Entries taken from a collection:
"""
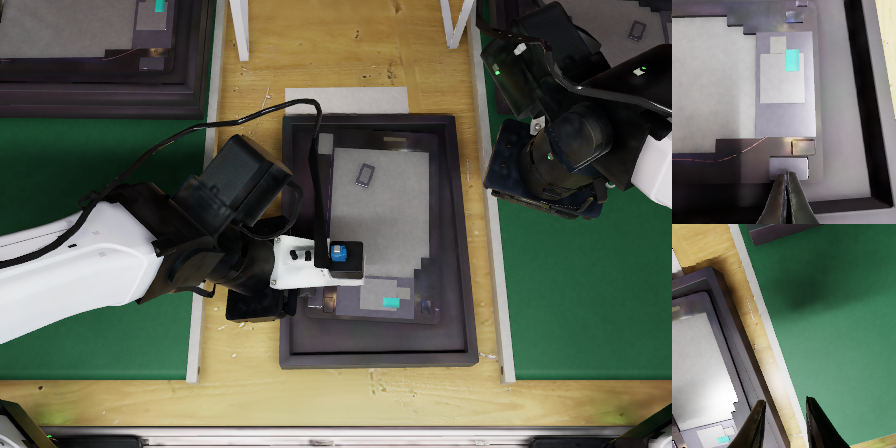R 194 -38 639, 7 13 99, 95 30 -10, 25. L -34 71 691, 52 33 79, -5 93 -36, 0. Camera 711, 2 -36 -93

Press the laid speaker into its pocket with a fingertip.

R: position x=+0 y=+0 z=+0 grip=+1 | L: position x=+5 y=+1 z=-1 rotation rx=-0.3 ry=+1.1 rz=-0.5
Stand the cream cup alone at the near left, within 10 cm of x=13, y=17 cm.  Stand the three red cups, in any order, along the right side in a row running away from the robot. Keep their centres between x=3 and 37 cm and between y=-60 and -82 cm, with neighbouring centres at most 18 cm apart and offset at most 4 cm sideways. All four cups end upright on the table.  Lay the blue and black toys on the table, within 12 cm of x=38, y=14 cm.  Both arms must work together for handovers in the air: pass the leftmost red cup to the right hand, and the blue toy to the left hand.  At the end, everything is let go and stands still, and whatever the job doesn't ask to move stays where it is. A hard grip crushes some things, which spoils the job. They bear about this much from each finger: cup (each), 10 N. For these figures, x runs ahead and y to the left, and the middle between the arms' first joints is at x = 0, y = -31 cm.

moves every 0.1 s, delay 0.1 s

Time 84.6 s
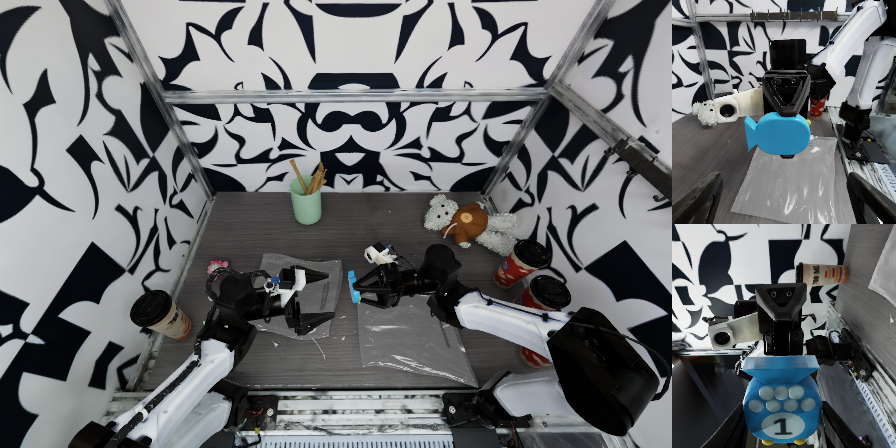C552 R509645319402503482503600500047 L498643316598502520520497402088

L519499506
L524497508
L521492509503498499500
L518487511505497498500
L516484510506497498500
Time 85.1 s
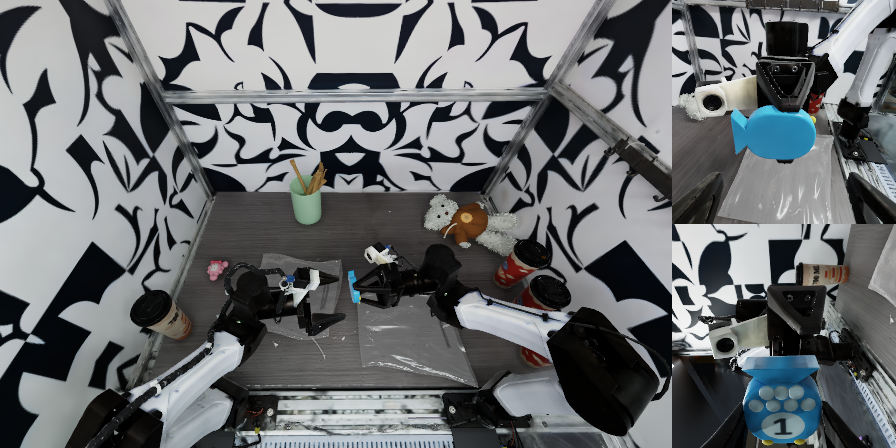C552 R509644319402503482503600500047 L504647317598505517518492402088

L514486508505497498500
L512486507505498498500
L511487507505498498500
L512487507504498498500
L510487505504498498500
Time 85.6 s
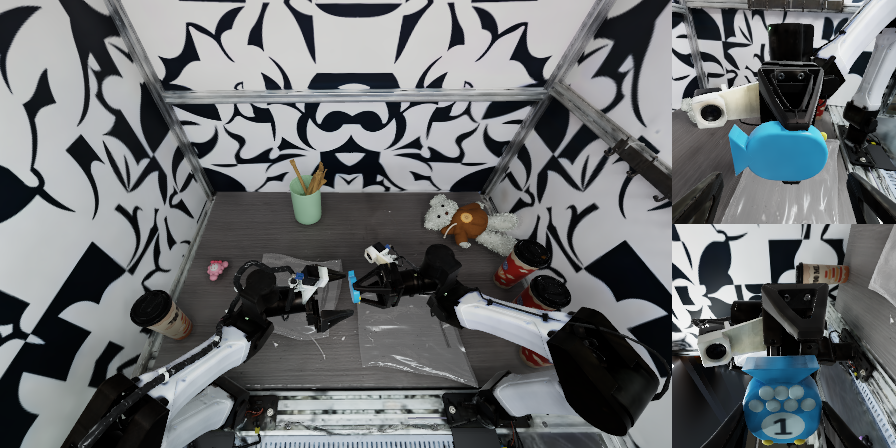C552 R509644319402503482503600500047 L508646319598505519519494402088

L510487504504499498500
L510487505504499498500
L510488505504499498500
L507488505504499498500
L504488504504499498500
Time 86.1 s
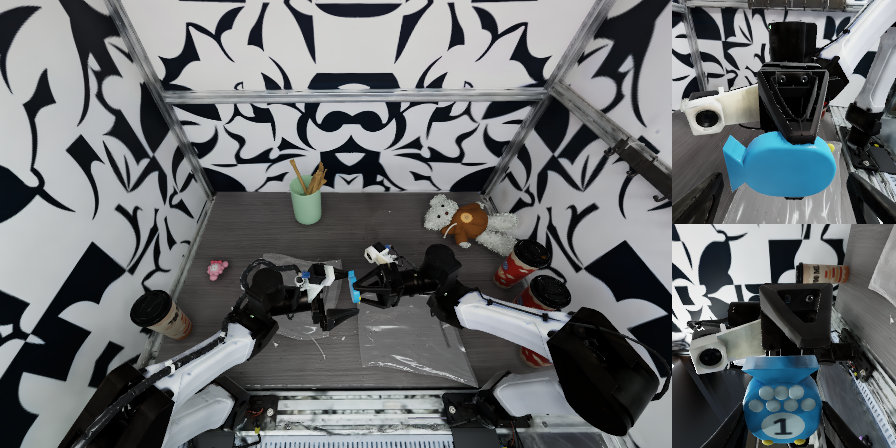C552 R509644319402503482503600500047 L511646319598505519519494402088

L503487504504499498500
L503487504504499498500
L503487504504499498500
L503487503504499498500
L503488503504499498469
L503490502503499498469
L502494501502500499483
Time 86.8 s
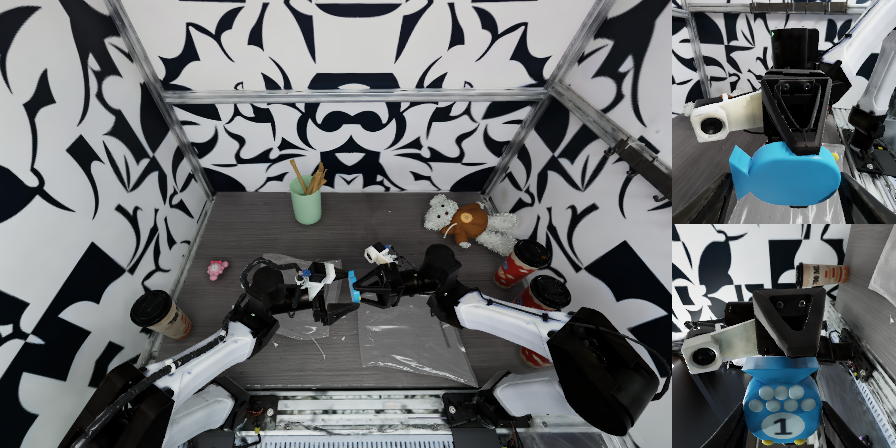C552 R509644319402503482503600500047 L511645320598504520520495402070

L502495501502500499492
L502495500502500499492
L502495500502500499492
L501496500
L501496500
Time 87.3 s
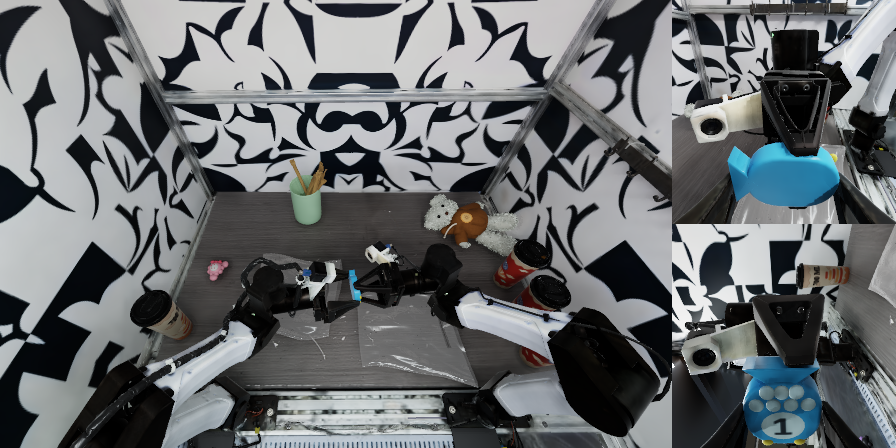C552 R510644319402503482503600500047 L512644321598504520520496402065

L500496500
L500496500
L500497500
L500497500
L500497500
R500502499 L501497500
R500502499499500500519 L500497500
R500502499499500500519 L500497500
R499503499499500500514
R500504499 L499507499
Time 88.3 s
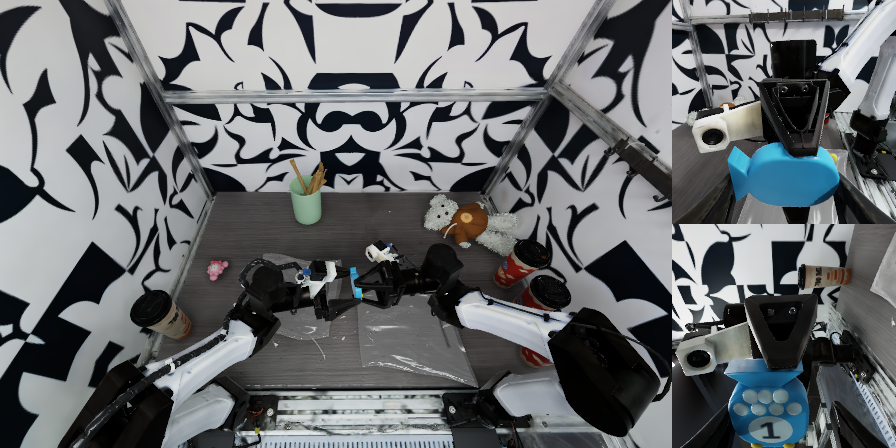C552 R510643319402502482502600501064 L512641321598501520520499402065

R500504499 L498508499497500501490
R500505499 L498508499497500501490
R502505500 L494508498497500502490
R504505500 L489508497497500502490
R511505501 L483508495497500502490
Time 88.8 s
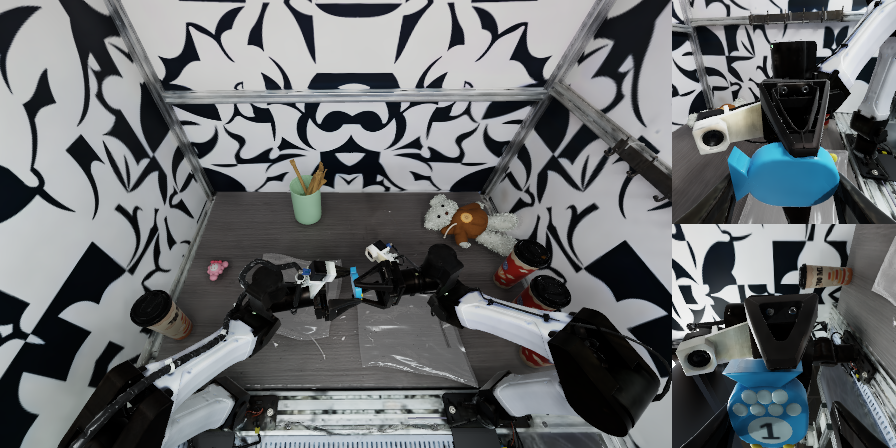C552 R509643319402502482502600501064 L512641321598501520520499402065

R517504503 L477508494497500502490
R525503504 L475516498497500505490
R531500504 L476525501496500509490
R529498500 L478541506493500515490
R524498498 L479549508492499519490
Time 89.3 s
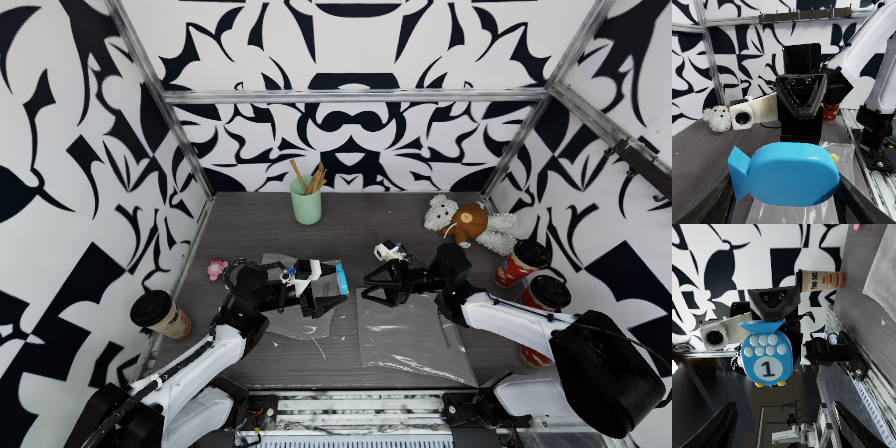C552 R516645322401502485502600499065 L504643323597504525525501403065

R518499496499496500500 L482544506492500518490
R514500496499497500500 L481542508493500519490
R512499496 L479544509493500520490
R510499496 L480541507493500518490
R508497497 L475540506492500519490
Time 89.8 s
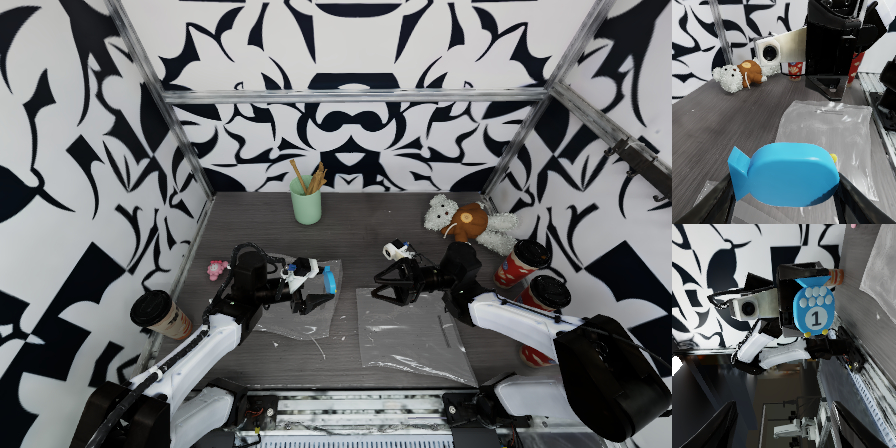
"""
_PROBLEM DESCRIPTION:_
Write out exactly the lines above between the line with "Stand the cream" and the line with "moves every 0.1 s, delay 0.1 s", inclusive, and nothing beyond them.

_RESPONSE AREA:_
Stand the cream cup alone at the near left, within 10 cm of x=13, y=17 cm.  Stand the three red cups, in any order, along the right side in a row running away from the robot. Keep their centres between x=3 and 37 cm and between y=-60 and -82 cm, with neighbouring centres at most 18 cm apart and offset at most 4 cm sideways. All four cups end upright on the table.  Lay the blue and black toys on the table, within 12 cm of x=38, y=14 cm.  Both arms must work together for handovers in the air: pass the leftmost red cup to the right hand, and the blue toy to the left hand.  At the end, everything is let go and stands still, and whatever the job doesn't ask to move stays where it is. A hard grip crushes some things, which spoils the job. They bear about this much from each finger: cup (each), 10 N. For these figures, x runs ahead and y to the left, and the middle between the arms' first joints is at x = 0, y = -31 cm.

moves every 0.1 s, delay 0.1 s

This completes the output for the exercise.